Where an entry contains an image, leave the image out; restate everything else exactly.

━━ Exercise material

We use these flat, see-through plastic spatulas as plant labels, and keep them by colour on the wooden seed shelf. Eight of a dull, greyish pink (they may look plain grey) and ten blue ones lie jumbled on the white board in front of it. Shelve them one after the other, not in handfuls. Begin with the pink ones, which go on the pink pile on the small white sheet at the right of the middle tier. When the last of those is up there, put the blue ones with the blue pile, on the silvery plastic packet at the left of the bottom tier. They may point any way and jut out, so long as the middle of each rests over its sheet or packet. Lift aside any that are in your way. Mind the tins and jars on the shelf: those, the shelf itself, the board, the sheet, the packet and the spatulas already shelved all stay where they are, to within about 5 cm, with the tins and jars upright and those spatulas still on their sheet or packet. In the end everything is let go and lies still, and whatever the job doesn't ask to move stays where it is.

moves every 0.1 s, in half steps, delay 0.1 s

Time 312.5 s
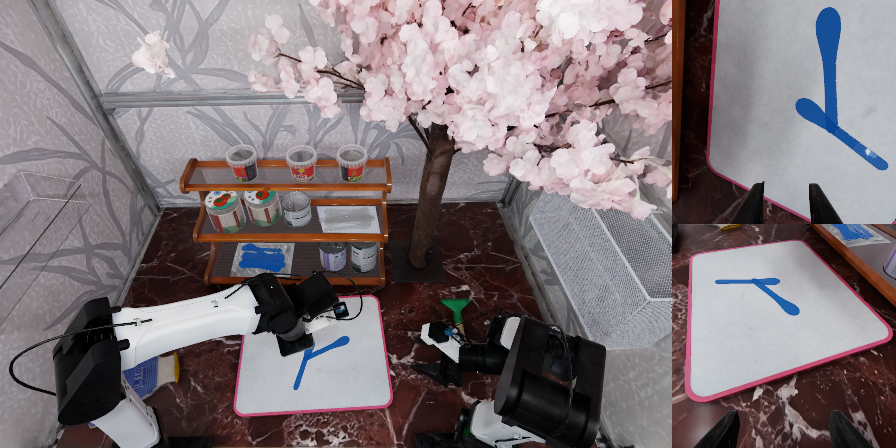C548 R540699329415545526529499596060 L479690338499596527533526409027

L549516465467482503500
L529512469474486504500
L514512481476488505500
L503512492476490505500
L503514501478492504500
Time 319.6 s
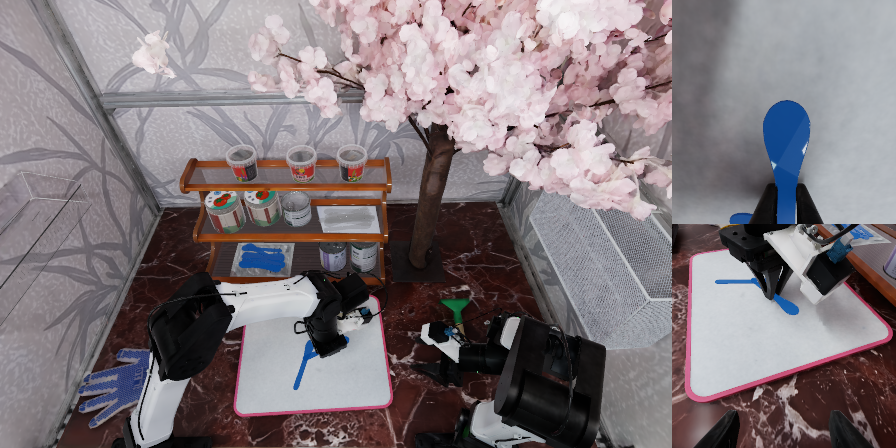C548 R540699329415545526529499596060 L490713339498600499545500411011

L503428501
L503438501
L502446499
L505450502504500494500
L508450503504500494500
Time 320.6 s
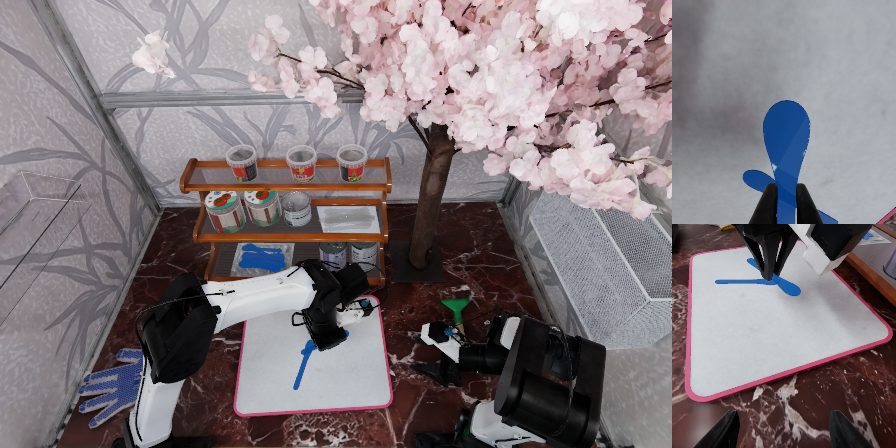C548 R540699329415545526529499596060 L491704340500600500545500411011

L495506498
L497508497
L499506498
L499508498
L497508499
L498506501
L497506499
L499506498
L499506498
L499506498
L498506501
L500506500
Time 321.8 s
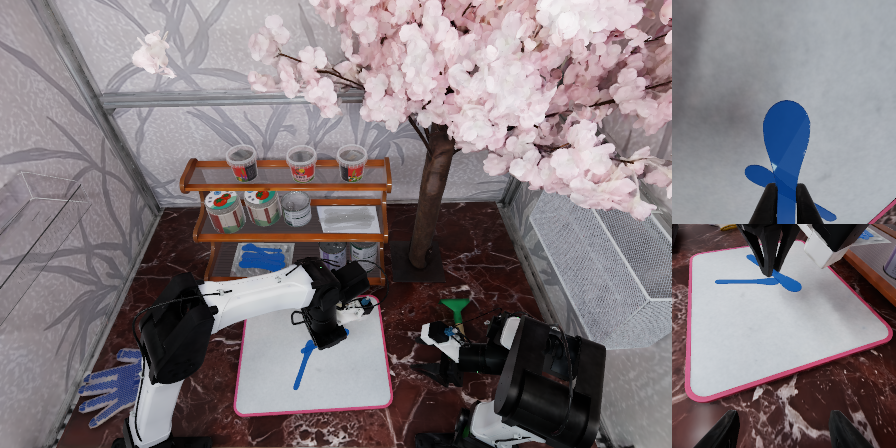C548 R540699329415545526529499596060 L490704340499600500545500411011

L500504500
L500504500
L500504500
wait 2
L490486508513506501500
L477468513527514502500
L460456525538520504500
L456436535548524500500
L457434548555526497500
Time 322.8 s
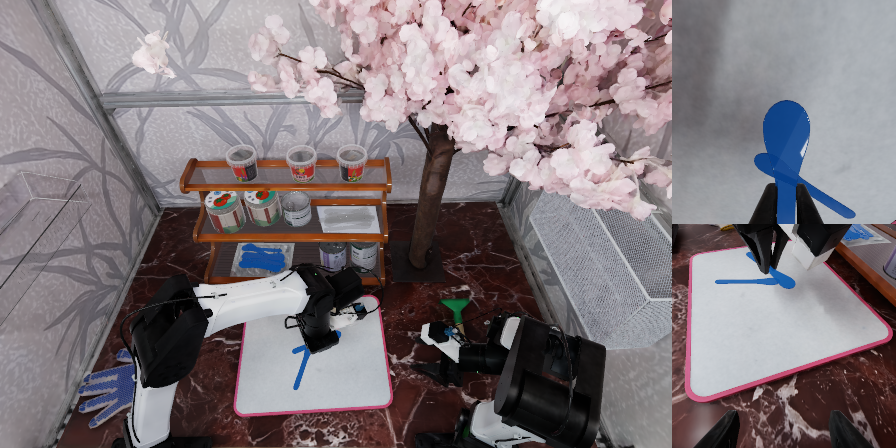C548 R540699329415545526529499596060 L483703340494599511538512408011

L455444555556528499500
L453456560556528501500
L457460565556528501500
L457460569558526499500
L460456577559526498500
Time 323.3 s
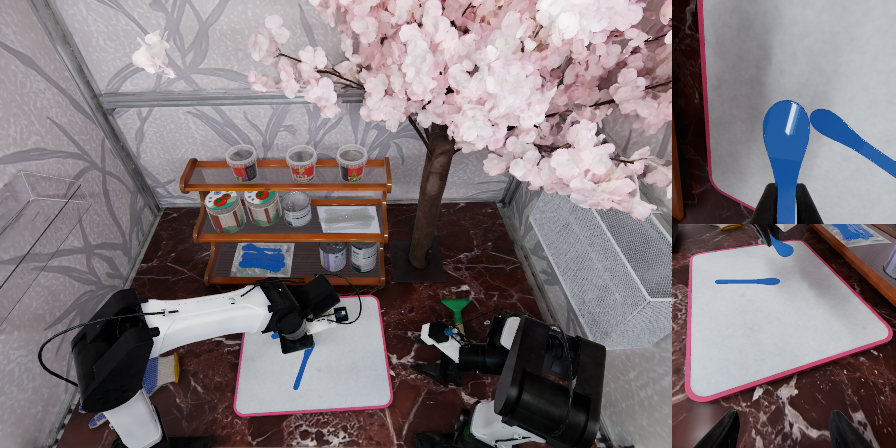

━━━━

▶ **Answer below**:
We use these flat, see-through plastic spatulas as plant labels, and keep them by colour on the wooden seed shelf. Eight of a dull, greyish pink (they may look plain grey) and ten blue ones lie jumbled on the white board in front of it. Shelve them one after the other, not in handfuls. Begin with the pink ones, which go on the pink pile on the small white sheet at the right of the middle tier. When the last of those is up there, put the blue ones with the blue pile, on the silvery plastic packet at the left of the bottom tier. They may point any way and jut out, so long as the middle of each rests over its sheet or packet. Lift aside any that are in your way. Mind the tins and jars on the shelf: those, the shelf itself, the board, the sheet, the packet and the spatulas already shelved all stay where they are, to within about 5 cm, with the tins and jars upright and those spatulas still on their sheet or packet. In the end everything is let go and lies still, and whatever the job doesn't ask to move stays where it is.

moves every 0.1 s, in half steps, delay 0.1 s

Time 312.5 s
C548 R540699329415545526529499596060 L479690338499596527533526409027

L549516465467482503500
L529512469474486504500
L514512481476488505500
L503512492476490505500
L503514501478492504500
Time 319.6 s
C548 R540699329415545526529499596060 L490713339498600499545500411011

L503428501
L503438501
L502446499
L505450502504500494500
L508450503504500494500
Time 320.6 s
C548 R540699329415545526529499596060 L491704340500600500545500411011

L495506498
L497508497
L499506498
L499508498
L497508499
L498506501
L497506499
L499506498
L499506498
L499506498
L498506501
L500506500
Time 321.8 s
C548 R540699329415545526529499596060 L490704340499600500545500411011

L500504500
L500504500
L500504500
wait 2
L490486508513506501500
L477468513527514502500
L460456525538520504500
L456436535548524500500
L457434548555526497500
Time 322.8 s
C548 R540699329415545526529499596060 L483703340494599511538512408011

L455444555556528499500
L453456560556528501500
L457460565556528501500
L457460569558526499500
L460456577559526498500
Time 323.3 s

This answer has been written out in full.